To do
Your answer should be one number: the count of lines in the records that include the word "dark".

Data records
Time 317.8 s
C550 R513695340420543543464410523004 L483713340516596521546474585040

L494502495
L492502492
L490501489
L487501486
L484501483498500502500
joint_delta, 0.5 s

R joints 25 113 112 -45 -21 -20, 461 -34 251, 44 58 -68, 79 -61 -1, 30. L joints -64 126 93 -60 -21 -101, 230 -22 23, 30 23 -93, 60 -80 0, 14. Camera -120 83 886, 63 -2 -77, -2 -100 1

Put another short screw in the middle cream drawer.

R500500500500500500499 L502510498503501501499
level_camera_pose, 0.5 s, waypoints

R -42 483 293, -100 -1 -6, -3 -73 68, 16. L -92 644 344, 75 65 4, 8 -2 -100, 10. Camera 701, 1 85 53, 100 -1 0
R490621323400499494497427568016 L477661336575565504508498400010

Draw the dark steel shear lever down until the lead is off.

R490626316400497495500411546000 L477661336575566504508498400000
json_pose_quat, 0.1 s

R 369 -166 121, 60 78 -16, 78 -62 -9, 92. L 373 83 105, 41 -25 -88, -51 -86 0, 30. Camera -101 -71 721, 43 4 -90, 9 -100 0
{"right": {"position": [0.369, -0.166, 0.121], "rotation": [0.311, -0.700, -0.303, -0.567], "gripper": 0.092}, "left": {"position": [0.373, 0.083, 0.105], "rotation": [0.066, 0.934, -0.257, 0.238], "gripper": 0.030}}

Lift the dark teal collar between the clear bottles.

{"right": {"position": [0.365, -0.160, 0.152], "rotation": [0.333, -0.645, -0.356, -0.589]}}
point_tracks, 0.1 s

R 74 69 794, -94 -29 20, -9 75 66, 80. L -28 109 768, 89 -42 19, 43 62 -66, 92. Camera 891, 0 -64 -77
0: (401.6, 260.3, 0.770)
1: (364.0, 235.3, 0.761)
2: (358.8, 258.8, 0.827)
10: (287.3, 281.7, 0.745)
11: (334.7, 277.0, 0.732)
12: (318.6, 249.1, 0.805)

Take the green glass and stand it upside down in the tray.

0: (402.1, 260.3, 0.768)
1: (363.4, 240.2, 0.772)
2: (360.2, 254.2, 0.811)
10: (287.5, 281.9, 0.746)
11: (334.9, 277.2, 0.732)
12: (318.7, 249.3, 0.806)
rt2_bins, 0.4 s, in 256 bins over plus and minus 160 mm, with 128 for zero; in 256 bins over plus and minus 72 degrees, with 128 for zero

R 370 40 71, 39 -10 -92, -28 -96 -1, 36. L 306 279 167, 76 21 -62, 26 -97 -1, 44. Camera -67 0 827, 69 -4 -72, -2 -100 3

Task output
2